Charlie’s hand drops, but he doesn’t speak.
"I need coffee," Draco insists, and it takes all of his remaining composure to jump across the puddle instead of blundering through it.
He bursts through the door to the cafe, orders the first coffee on the menu, and collapses into a chair by the fire. The fire is hot enough that Draco’s robes start steaming, but somehow he still feels cold.
"You could have told me," Charlie says, from behind him.
Pointedly, Draco takes out his new book, opens it, and pretends to read. His hands are shaking.
"I would have come," Charlie says. "You could have Flooed or owled."
Draco continues hiding behind the book. It’s upside down, he realises.
"I would have come if you said you needed me."
"You were never there!" Draco spits, dropping the book.
At this auspicious moment, Rosa arrives with the coffee. "Good morning Mister Malfoy! Haven’t seen you for a while, and it’s always lovely to catch up with old…" She sees their faces and her voice trails off. "I’ll leave you to it."
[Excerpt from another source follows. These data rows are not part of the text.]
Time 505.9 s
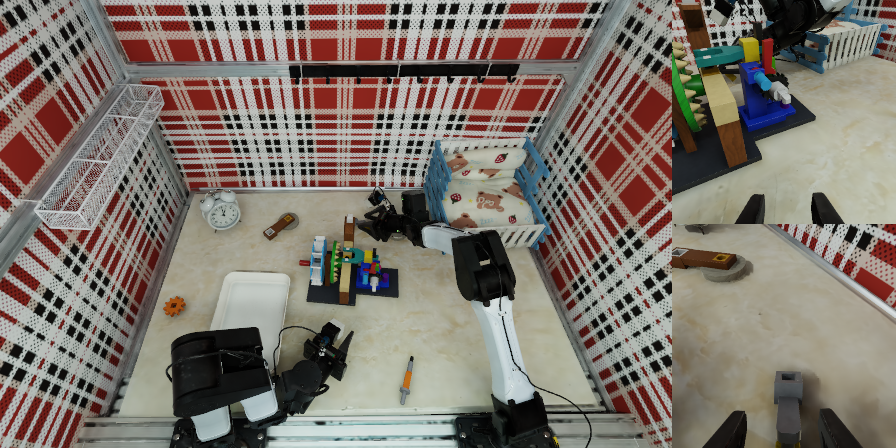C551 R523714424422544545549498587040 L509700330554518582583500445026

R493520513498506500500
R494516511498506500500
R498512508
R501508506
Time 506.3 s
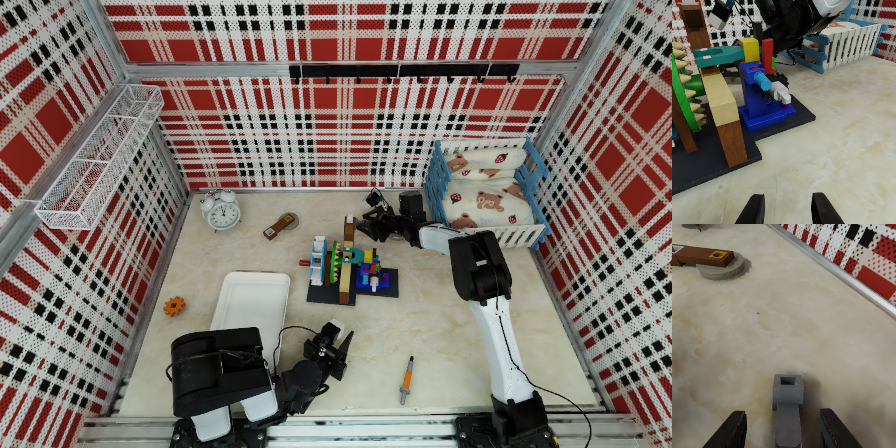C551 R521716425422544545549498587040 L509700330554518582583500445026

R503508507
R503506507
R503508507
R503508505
"I would have come back," Charlie insists.
"And left again! You always leave," Draco says, voice shaking. He picks up the coffee mug, and takes a sip. It’s horrible: black, burnt, and bitter.
Charlie watches him in silence.
To distract himself, Draco takes another sip, and grimaces. He puts the cup down, and forces himself to look at Charlie. "All we ever did was drink and fuck. And I don’t drink anymore."
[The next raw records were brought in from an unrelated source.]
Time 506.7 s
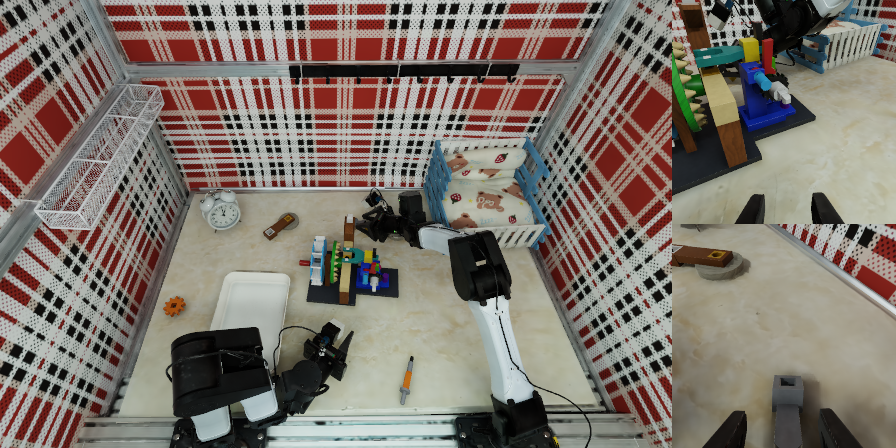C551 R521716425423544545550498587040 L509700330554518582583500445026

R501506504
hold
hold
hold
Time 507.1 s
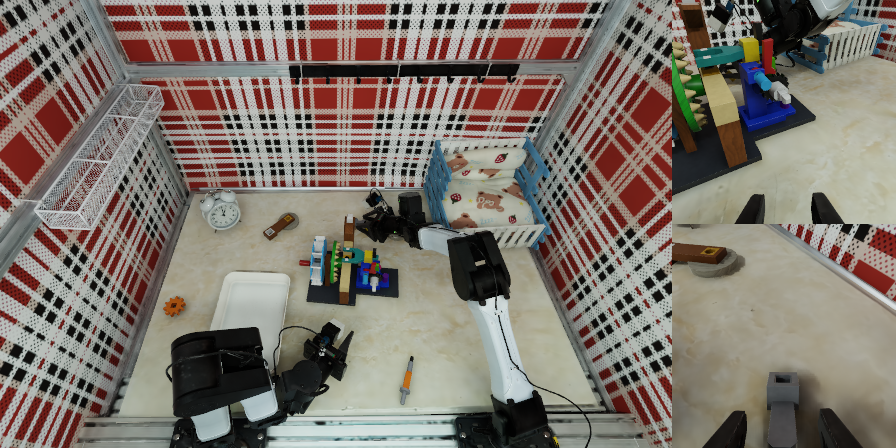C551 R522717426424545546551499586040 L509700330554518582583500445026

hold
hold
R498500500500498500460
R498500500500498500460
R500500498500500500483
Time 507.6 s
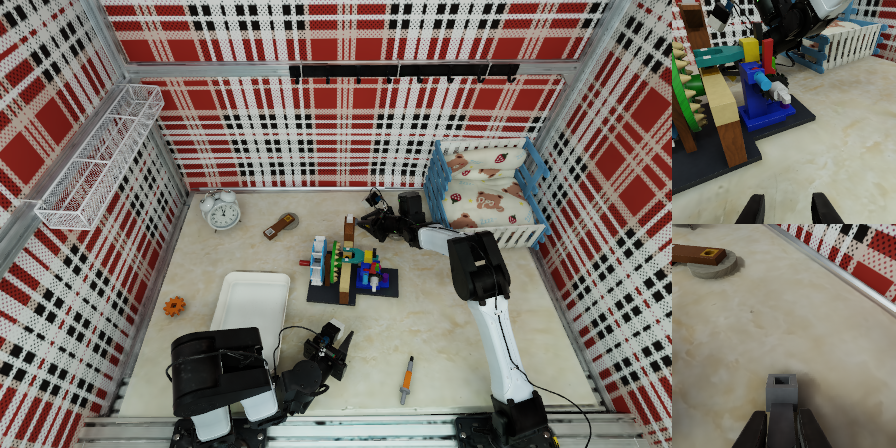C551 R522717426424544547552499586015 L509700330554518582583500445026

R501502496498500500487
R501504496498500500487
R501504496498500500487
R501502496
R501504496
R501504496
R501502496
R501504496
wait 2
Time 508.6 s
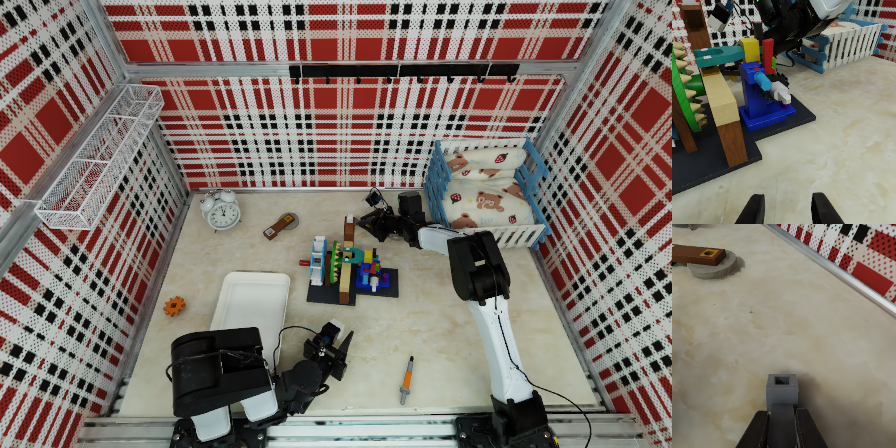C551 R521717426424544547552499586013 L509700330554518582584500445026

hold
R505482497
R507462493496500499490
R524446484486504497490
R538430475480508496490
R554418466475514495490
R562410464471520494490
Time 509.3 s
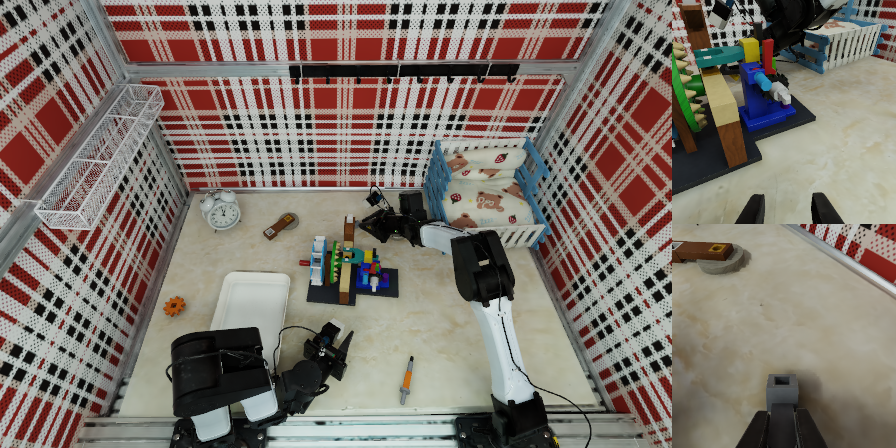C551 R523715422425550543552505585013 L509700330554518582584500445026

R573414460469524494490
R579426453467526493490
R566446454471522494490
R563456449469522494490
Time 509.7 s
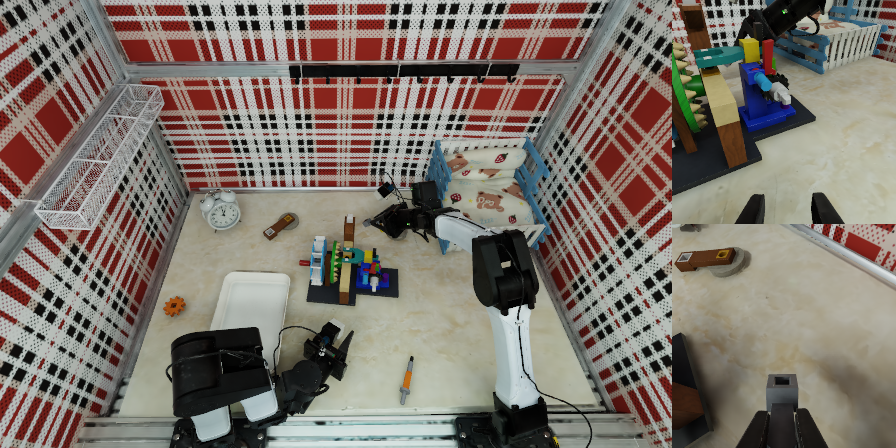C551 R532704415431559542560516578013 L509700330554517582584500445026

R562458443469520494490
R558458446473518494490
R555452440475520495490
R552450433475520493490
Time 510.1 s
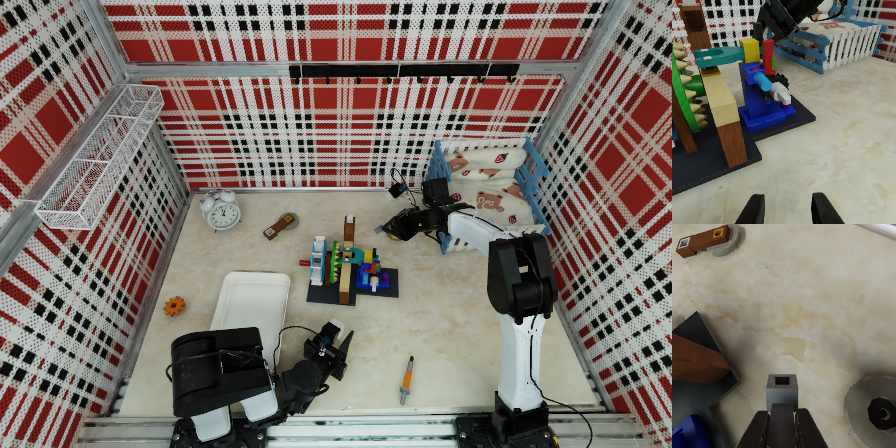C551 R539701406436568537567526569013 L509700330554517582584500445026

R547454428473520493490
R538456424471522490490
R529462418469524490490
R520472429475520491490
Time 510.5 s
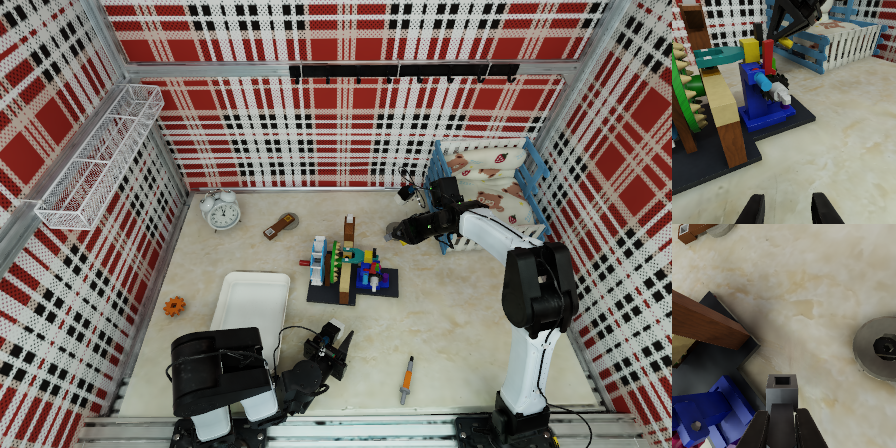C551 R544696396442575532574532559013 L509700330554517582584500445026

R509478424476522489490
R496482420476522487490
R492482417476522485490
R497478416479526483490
"I don’t have to be drunk to want you," Charlie says, lowering his voice.
"I had to drink to deal with you fucking and then fucking off. I’m not doing that again."
"I see," Charlie says softly. He stands up, and moves away.
He’s gone. Draco thinks. Again.
He picks up the book, turns it the right way up, and tries to focus on the words.
A minute later there is a blur in his peripheral vision and a creak from the chair opposite. Charlie has come back.
"What are you doing?"
"I’m having coffee." Charlie says quietly. "I’ll have coffee with you if you’ll let me."
Stick with the plan, Draco tells himself firmly.
"I can’t stop you from sitting there," he says, trying to keep his voice cool, and raises his book again.
Rosa bustles back over, deposits two mugs, and makes a quick exit. A tantalizing scent of chocolate fills the air.
Draco peeks over his book. The huge mug sitting nearest him contains a monstrosity of whipped cream, chocolate sauce, and a chocolate flake: the triple chocolate riddikulus. It’s been his favorite non-alcoholic drink since he was six. He narrows his eyes at Charlie.
"It was never about the alcohol," says Charlie.
This is not forgiveness, Draco tells himself as he reaches for the drink. He licks off a blob of whipped cream, takes a sip, and the warmth floods through him: sweet, rich, and familiar.
"I need to go once I finish this drink." Draco says, with as much dignity as he can muster.
"Then perhaps we can do this again?"
Draco looks at the rakish stubble, muscled body, and easy swagger, all promising heartbreak. But there’s also concern in Charlie’s eyes.
Uncertain, he fiddles with the mug and bites the top off the chocolate flake.
"I’ll think about it."
That night Draco eats two bars of chocolate and discovers that the trashy novel is even worse than he feared, but he stays sober.
In the morning he sips his tea and watches the rain fall on the manor’s garden. Rain brings new growth Draco reminds himself. From the right angle, it even brings clichéd fucking rainbows. Amidst the worry, uncertainty, and puddles, there’s a sense of possibility. You could even call it hope.